There seems to be some agreement on what Choksey is trying to say about the fact that the money remains with the company, although its net profits get reduced in the p&l account. But not every investor is so sure about the fundamentals. For instance, pressures are building up in RIL's petrochemicals business with a slump in demand due to domestic and global slowdown, price cuts and a possible cut in import tariffs.

Here are a few indicators. Reports say that inventory levels of all petrochem companies went up during the April-September period this year. That's why RIL announced price cuts for several polymer products: Rs 2 per kg in the case of polyethylene and polypropylene and Rs 3 per kg for polyvinyl chloride. It did raise the prices of a couple of other products (like purified terephthalic acid) but these were minor. Global polymer prices too have slipped by $20 to $30 per tonne on an average, after a substantial reduction in Chinese demand.

The good news is that polymer prices are likely to go up a bit, now that there are no major capacities being added worldwide. But that could be negated if the Indian government decides to dramatically reduce import duties on these products. The petrochem business sensitivity to lower duties is established by several analysts' reports that contend that a 5 percentage point cut can depress RIL's net profits by nearly Rs 300 crore in 2003-04 and a further reduction could impact it negatively by another Rs 600 crore.

A few problems exist in the refining business too. For one, the margins are under pressure and two, RIL has not been able to set up a distribution network of its own. Although the company has the approval for 6,000 retail outlets across the country, it sells its products through a marketing arrangement (which lapses in April 2004) with the government-owned Indian Oil Corporation. The problem is compounded because Reliance may not want to invest huge sums in this area until the proposed disinvestment of PSUs like HPCL and BPCL is over.

RIL's first priority will be to acquire either hpcl or bpcl, which together account for a 50 per cent marketshare in key retail diesel and petrol markets. "Such a move would have benefited RIL as setting up a new distribution base is time-consuming and costlier," explains Ashit Kothari, an analyst with ask Raymond James. But since the privatisation of both these PSUs has been delayed, Reliance is caught in a trap: it can neither invest in new retail assets, nor can it wait endlessly for the PSUs to be hived off.

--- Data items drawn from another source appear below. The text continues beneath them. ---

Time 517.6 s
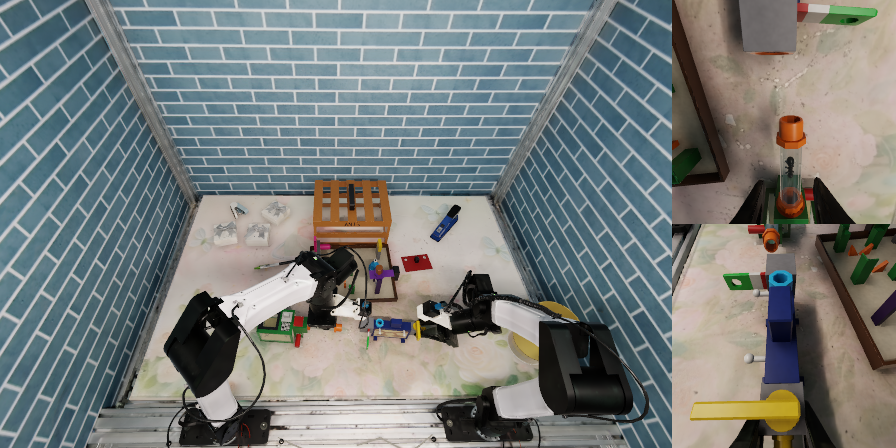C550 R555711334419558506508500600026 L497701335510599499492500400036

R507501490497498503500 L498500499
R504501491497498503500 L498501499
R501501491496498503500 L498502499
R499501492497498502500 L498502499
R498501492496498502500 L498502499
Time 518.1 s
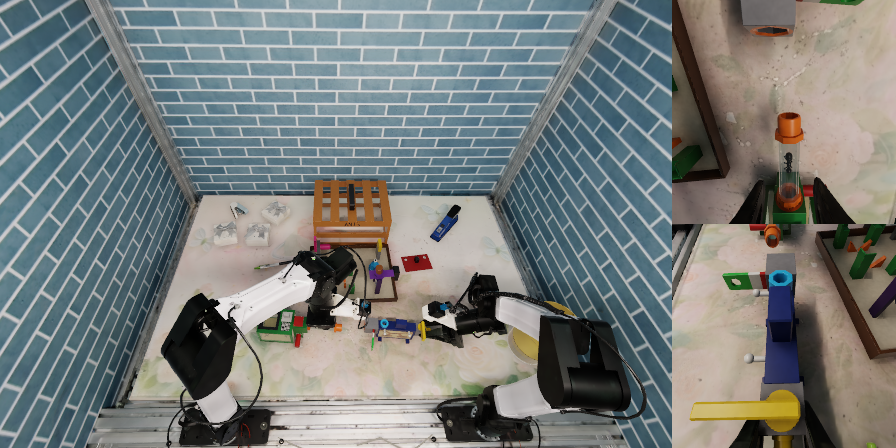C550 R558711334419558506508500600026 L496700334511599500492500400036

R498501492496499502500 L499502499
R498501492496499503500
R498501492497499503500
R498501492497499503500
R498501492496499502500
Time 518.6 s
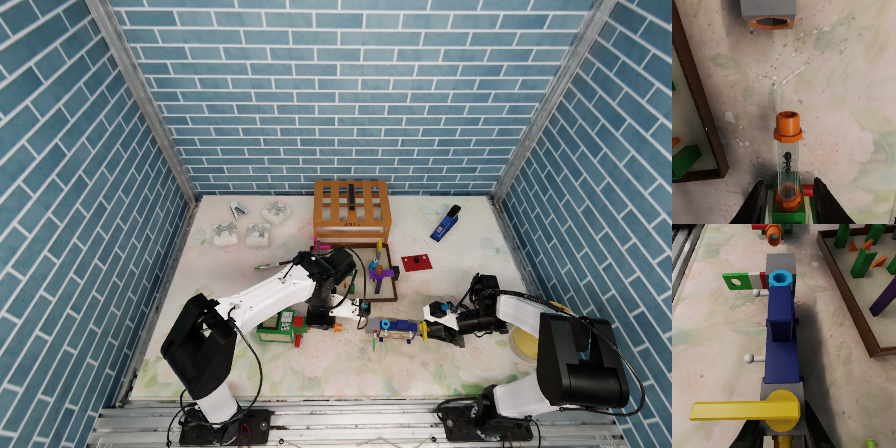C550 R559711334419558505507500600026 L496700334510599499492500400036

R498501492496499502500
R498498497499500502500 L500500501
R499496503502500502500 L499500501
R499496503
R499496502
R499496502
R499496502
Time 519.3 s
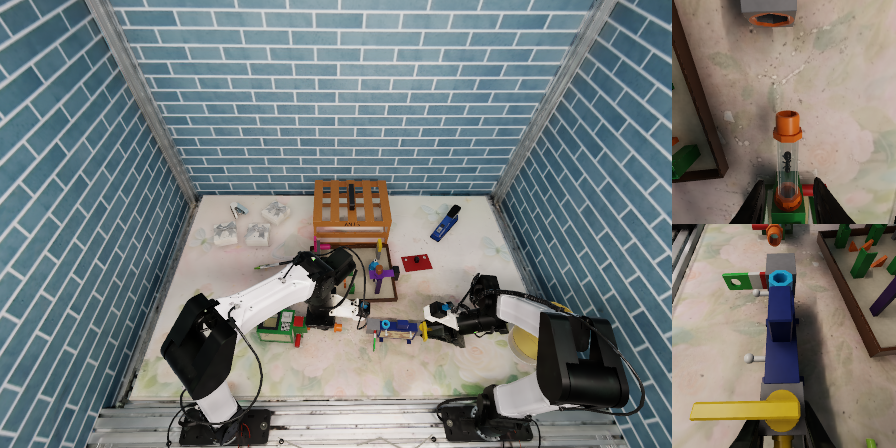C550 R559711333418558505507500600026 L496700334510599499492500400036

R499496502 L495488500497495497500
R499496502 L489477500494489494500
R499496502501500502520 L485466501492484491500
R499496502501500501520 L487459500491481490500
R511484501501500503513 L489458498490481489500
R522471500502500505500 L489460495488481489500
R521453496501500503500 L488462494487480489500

However, some experts think that RIL has no option but to wait for the privatisation of oil PSUs. Simply because it will not risk investing in new retail assets. If true, when (and if) the two PSUs are put on the block, RIL will have to bid aggressively (and risk paying too much) for these PSUs or risk losing them. This could result in lower returns and depressed cash flows in the near future. The same can happen with the group's ambitious investments in biotech, telecom and power. The telecom/infocom forays itself would require a massive Rs 25,000 crore. RIL, which has a 45 per cent stake in Reliance Infocomm, will not earn anything in the near future from this venture as it is not likely to break even soon.

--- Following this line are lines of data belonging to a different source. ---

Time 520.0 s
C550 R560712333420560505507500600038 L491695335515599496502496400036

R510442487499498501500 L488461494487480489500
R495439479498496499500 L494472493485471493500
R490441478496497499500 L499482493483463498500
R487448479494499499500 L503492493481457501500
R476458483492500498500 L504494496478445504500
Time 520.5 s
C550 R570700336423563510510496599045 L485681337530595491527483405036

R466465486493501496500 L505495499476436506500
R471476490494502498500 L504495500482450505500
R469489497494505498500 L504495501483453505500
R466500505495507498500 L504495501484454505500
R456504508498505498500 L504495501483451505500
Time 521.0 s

"With Reliance making huge investments in areas where technology becomes obsolete fast, there are some concerns as to when the company will start generating returns. The investment in the infocom project is expected to be staggered over five to seven years," feels Hrishi Modi, senior investment analyst, ask Raymond James.Moreover, Reliance is likely to face stiff competition in this sector from rivals like Bharti Telecom and the now-Tatas-owned Videsh Sanchar Nigam Ltd.

Old Reliance watchers shrug off all these concerns. For them, the Ambanis invariably have a way of bouncing back when everyone's written them off. It can happen this time too. Therefore, despite major apprehensions and fears, investment bankers are still gung ho on the scrip in the long term. Most of them feel that the bear hammering is merely to earn short-term profits. And the scrip price could rise to over Rs 350 over the next 12 months. Well, when it comes to the Ambanis, anything's possible. Even a bear could change into a bull.